Paradise: Love – The comeback of Ulrich Seidl
After five years of silence, the extravagant Austrian iconoclast Ulrich Seidl returns to the Cannes competition (his film Dog Days was competing in 2001) with the first part of his trilogy Paradise, which will follow stories of three women from the same family. Love focuses on sex tourism and follows the journey of a single middle-aged Austrian mother, Teresa (Margarete Tiesel). She packs her daughter off to a weight-loss camp (the story to be told in a follow-up part) and leaves for an exotic holiday in Kenya, where she unexpectedly finds she has become a sugar mama.
Going from one beach boy to the next, Teresa is hoping to find true love – someone who would, as she says, look through her eyes deep down into her soul, fall in love with her despite her aged and obese body and truly believe that she is beautiful. True love, after all, must be able to conquer the difference of colour, culture, social class and language. However, she is soon to discover that love in Kenya is just another business and the illusion she ends up paying for is not convincing enough – in the end, it is only sex for sale with a bunch of “you are my first white woman” lies thrown into the package, targeted to suit love-starved Western female clientele which Teresa deplores to acknowledge being part of.

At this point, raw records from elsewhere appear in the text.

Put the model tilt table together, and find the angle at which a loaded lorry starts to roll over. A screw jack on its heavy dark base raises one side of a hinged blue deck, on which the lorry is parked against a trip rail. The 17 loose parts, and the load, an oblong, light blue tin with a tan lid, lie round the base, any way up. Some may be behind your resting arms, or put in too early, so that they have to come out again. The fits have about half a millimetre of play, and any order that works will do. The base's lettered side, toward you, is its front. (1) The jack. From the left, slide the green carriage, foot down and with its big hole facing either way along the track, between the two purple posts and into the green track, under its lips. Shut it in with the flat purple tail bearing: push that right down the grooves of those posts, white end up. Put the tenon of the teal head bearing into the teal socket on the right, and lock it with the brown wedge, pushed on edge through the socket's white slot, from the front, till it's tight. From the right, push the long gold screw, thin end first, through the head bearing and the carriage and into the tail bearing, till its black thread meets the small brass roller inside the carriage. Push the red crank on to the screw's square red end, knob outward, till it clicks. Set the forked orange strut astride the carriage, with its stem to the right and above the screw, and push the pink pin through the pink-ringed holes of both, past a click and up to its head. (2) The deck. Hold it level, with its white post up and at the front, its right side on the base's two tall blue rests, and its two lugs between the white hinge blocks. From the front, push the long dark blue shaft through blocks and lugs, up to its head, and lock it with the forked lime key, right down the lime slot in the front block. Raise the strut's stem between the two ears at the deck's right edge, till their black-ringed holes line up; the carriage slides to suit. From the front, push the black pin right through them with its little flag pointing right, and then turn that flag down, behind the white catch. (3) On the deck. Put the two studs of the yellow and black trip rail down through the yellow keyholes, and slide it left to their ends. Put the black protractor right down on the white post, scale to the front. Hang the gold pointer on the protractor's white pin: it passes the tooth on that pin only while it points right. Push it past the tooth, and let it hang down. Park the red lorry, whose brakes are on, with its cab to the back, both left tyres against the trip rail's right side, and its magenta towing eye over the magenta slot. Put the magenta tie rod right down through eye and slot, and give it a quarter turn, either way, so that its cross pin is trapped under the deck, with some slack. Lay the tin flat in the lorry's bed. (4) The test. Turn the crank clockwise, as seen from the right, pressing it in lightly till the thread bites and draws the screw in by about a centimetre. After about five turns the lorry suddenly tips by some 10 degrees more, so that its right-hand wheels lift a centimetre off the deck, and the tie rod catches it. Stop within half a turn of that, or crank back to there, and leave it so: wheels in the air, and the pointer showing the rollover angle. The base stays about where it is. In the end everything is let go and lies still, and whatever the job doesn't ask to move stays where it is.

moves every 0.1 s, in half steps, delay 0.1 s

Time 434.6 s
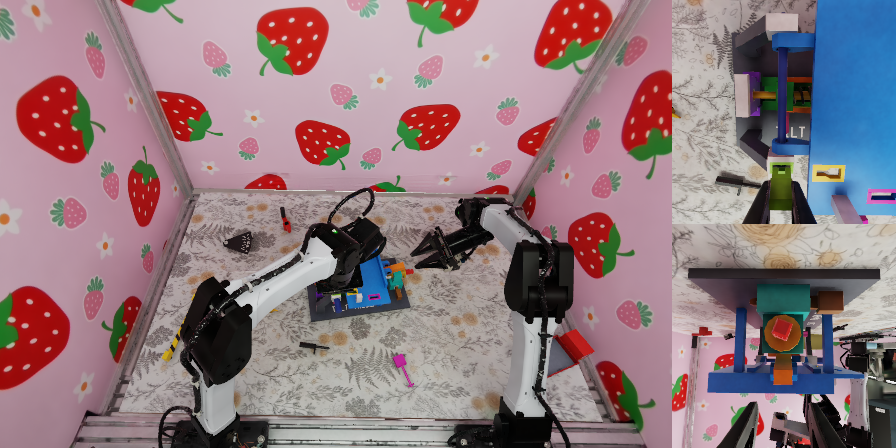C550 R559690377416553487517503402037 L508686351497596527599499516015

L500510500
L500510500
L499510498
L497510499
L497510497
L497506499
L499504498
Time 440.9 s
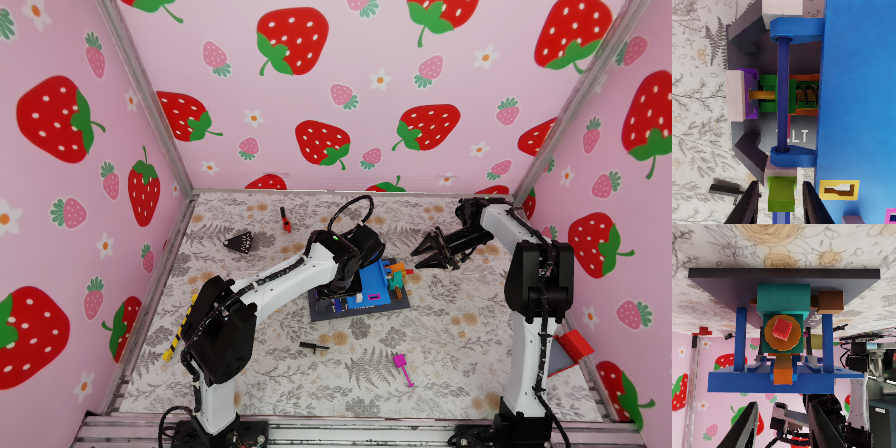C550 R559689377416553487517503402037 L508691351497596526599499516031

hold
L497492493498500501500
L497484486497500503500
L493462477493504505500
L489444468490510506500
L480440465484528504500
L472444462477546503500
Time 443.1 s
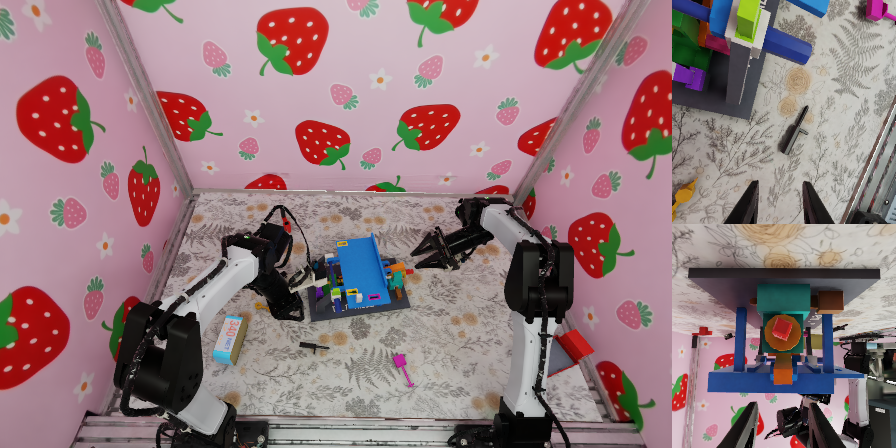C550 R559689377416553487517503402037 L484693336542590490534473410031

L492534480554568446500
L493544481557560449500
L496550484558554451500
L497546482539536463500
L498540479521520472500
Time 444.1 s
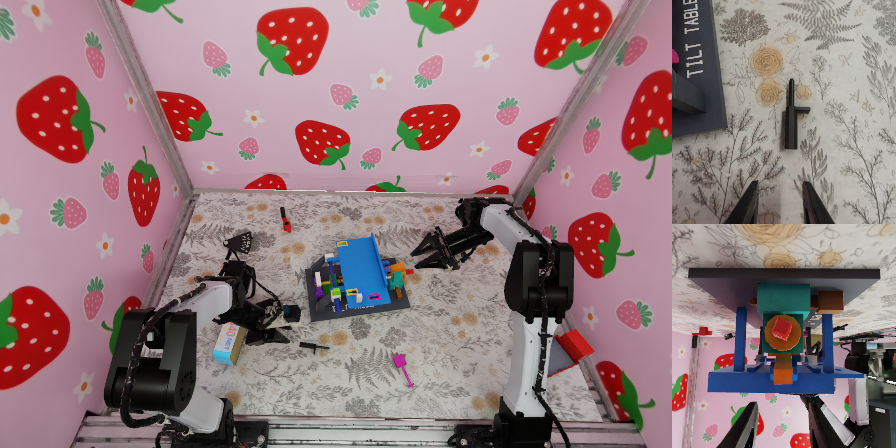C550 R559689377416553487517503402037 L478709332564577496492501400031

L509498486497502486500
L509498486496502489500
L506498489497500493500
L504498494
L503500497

As self-deception of permanent happiness proves unobtainable, she involuntarily crosses the thin boundary between the exploited and the exploitee and verbally abuses a Kenyan stripper that her friends order for her birthday.
Shock and provocation has already become an expectation in Seidl’s semi-improvised, fictional documentary stories and Paradise: Love is just as grotesque and obsessed with visual depictions of various forms of ugliness as his previous works. The use of static shots and formally rigid cinematography (Ed Lachman is Seidl’s longtime collaborator) puts the story on a pedestal, with some sequences approximating a conceptual staged art piece in a gallery rather than full-proof cinematic illusion. Margarete Tiesel puts up a performance praiseworthy for braveness – not every middle-aged actress would put herself in such a vulnerable position of spending more than half of the film naked, openly detesting her own saggy breasts so convincingly.
It almost appears that Seidl himself detests half of his characters and the other half (the Kenyans), he mocks by presenting as third world exoticism from the Westerner’s point of view. The portrait of the Western tourist, in particular – the culturally insensitive other is worked into a subtle pastiche – is so subtle that, in fact, there often seems to be no other purpose or conclusion to the whole story other than the dirty pleasure of observing the well-rendered gullibility, stupidity, self-deception and narrow-mindedness of Teresa as an idea in itself. Teresa’s character invokes similar reaction to that of Selma Jezkova’s (Bjork) in Lars von Trier’s Dancer in the Dark – we would like to empathise with her and feel sorry for her misfortunes, since her motives are genuine and pure… if only she wasn’t so moronically naive.
Overall, this is a strong story with a colourful and fearless cast, interesting and yet unexploited subject matter (with the only exception being Laurent Cantet’s 2005 film Heading South) and aesthetically distinguished cinematography. The plot does not offer many twists and turns, but fans of European art-house will definitely enjoy it.